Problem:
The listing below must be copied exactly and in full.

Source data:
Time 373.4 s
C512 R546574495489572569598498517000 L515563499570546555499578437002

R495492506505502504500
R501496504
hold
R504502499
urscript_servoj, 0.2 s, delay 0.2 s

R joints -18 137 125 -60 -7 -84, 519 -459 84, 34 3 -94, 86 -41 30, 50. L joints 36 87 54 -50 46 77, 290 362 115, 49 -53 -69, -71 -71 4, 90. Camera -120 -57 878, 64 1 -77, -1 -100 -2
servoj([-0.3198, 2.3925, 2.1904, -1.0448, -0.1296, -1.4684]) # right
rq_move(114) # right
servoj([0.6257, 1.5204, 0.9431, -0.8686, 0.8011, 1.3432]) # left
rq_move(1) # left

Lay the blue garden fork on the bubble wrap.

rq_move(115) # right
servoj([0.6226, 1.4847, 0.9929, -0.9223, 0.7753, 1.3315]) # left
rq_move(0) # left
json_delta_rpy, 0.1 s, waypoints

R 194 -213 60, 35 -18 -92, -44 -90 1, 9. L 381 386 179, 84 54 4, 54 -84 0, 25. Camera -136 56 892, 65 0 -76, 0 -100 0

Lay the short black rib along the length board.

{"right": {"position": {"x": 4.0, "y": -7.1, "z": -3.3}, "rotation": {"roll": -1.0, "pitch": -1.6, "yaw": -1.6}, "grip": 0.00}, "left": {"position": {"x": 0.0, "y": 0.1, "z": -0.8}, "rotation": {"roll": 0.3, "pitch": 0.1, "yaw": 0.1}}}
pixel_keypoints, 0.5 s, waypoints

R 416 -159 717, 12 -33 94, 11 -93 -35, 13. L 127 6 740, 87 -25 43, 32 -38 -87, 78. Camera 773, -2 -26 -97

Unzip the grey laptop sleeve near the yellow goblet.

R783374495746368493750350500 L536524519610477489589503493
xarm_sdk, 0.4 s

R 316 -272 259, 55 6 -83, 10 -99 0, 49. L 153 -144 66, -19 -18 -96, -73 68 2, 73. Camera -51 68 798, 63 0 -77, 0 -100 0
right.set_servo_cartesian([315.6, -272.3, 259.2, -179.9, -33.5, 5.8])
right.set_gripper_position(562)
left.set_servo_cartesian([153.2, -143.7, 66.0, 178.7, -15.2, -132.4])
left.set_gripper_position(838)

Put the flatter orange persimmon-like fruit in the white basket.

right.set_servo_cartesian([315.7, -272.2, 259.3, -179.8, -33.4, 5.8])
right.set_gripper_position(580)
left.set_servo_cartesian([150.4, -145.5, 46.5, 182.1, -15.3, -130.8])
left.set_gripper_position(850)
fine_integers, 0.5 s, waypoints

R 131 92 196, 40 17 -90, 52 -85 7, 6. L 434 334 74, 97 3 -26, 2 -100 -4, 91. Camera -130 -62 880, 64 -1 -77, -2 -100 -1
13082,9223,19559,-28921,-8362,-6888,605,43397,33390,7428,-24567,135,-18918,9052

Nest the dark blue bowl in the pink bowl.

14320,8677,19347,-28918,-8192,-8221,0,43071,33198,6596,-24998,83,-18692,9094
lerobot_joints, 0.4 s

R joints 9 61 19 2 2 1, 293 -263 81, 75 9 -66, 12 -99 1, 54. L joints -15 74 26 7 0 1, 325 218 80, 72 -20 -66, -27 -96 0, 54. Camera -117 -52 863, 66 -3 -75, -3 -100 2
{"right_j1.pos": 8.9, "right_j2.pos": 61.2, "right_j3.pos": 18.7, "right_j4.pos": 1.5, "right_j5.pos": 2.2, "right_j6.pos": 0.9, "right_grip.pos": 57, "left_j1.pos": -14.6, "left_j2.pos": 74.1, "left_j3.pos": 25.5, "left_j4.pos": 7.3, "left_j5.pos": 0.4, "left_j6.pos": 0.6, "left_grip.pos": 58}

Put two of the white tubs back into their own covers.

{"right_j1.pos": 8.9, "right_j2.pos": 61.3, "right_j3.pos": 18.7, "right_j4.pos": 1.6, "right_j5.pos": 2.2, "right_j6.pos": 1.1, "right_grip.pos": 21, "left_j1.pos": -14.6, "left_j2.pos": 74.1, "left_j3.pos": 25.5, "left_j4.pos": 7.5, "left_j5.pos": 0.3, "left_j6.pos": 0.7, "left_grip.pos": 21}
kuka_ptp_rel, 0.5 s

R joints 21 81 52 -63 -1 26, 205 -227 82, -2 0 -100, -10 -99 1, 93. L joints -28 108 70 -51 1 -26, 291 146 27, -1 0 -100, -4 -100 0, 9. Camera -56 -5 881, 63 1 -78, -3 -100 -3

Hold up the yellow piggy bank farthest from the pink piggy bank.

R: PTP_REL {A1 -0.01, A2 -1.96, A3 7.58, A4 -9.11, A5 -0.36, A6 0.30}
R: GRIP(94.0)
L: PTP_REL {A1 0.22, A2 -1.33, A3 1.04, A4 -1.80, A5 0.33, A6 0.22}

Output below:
Time 373.4 s
C512 R546574495489572569598498517000 L515563499570546555499578437002

R495492506505502504500
R501496504
hold
R504502499
urscript_servoj, 0.2 s, delay 0.2 s

R joints -18 137 125 -60 -7 -84, 519 -459 84, 34 3 -94, 86 -41 30, 50. L joints 36 87 54 -50 46 77, 290 362 115, 49 -53 -69, -71 -71 4, 90. Camera -120 -57 878, 64 1 -77, -1 -100 -2
servoj([-0.3198, 2.3925, 2.1904, -1.0448, -0.1296, -1.4684]) # right
rq_move(114) # right
servoj([0.6257, 1.5204, 0.9431, -0.8686, 0.8011, 1.3432]) # left
rq_move(1) # left

Lay the blue garden fork on the bubble wrap.

rq_move(115) # right
servoj([0.6226, 1.4847, 0.9929, -0.9223, 0.7753, 1.3315]) # left
rq_move(0) # left
json_delta_rpy, 0.1 s, waypoints

R 194 -213 60, 35 -18 -92, -44 -90 1, 9. L 381 386 179, 84 54 4, 54 -84 0, 25. Camera -136 56 892, 65 0 -76, 0 -100 0

Lay the short black rib along the length board.

{"right": {"position": {"x": 4.0, "y": -7.1, "z": -3.3}, "rotation": {"roll": -1.0, "pitch": -1.6, "yaw": -1.6}, "grip": 0.00}, "left": {"position": {"x": 0.0, "y": 0.1, "z": -0.8}, "rotation": {"roll": 0.3, "pitch": 0.1, "yaw": 0.1}}}
pixel_keypoints, 0.5 s, waypoints

R 416 -159 717, 12 -33 94, 11 -93 -35, 13. L 127 6 740, 87 -25 43, 32 -38 -87, 78. Camera 773, -2 -26 -97

Unzip the grey laptop sleeve near the yellow goblet.

R783374495746368493750350500 L536524519610477489589503493
xarm_sdk, 0.4 s

R 316 -272 259, 55 6 -83, 10 -99 0, 49. L 153 -144 66, -19 -18 -96, -73 68 2, 73. Camera -51 68 798, 63 0 -77, 0 -100 0
right.set_servo_cartesian([315.6, -272.3, 259.2, -179.9, -33.5, 5.8])
right.set_gripper_position(562)
left.set_servo_cartesian([153.2, -143.7, 66.0, 178.7, -15.2, -132.4])
left.set_gripper_position(838)

Put the flatter orange persimmon-like fruit in the white basket.

right.set_servo_cartesian([315.7, -272.2, 259.3, -179.8, -33.4, 5.8])
right.set_gripper_position(580)
left.set_servo_cartesian([150.4, -145.5, 46.5, 182.1, -15.3, -130.8])
left.set_gripper_position(850)
fine_integers, 0.5 s, waypoints

R 131 92 196, 40 17 -90, 52 -85 7, 6. L 434 334 74, 97 3 -26, 2 -100 -4, 91. Camera -130 -62 880, 64 -1 -77, -2 -100 -1
13082,9223,19559,-28921,-8362,-6888,605,43397,33390,7428,-24567,135,-18918,9052

Nest the dark blue bowl in the pink bowl.

14320,8677,19347,-28918,-8192,-8221,0,43071,33198,6596,-24998,83,-18692,9094
lerobot_joints, 0.4 s

R joints 9 61 19 2 2 1, 293 -263 81, 75 9 -66, 12 -99 1, 54. L joints -15 74 26 7 0 1, 325 218 80, 72 -20 -66, -27 -96 0, 54. Camera -117 -52 863, 66 -3 -75, -3 -100 2
{"right_j1.pos": 8.9, "right_j2.pos": 61.2, "right_j3.pos": 18.7, "right_j4.pos": 1.5, "right_j5.pos": 2.2, "right_j6.pos": 0.9, "right_grip.pos": 57, "left_j1.pos": -14.6, "left_j2.pos": 74.1, "left_j3.pos": 25.5, "left_j4.pos": 7.3, "left_j5.pos": 0.4, "left_j6.pos": 0.6, "left_grip.pos": 58}

Put two of the white tubs back into their own covers.

{"right_j1.pos": 8.9, "right_j2.pos": 61.3, "right_j3.pos": 18.7, "right_j4.pos": 1.6, "right_j5.pos": 2.2, "right_j6.pos": 1.1, "right_grip.pos": 21, "left_j1.pos": -14.6, "left_j2.pos": 74.1, "left_j3.pos": 25.5, "left_j4.pos": 7.5, "left_j5.pos": 0.3, "left_j6.pos": 0.7, "left_grip.pos": 21}
kuka_ptp_rel, 0.5 s

R joints 21 81 52 -63 -1 26, 205 -227 82, -2 0 -100, -10 -99 1, 93. L joints -28 108 70 -51 1 -26, 291 146 27, -1 0 -100, -4 -100 0, 9. Camera -56 -5 881, 63 1 -78, -3 -100 -3

Hold up the yellow piggy bank farthest from the pink piggy bank.

R: PTP_REL {A1 -0.01, A2 -1.96, A3 7.58, A4 -9.11, A5 -0.36, A6 0.30}
R: GRIP(94.0)
L: PTP_REL {A1 0.22, A2 -1.33, A3 1.04, A4 -1.80, A5 0.33, A6 0.22}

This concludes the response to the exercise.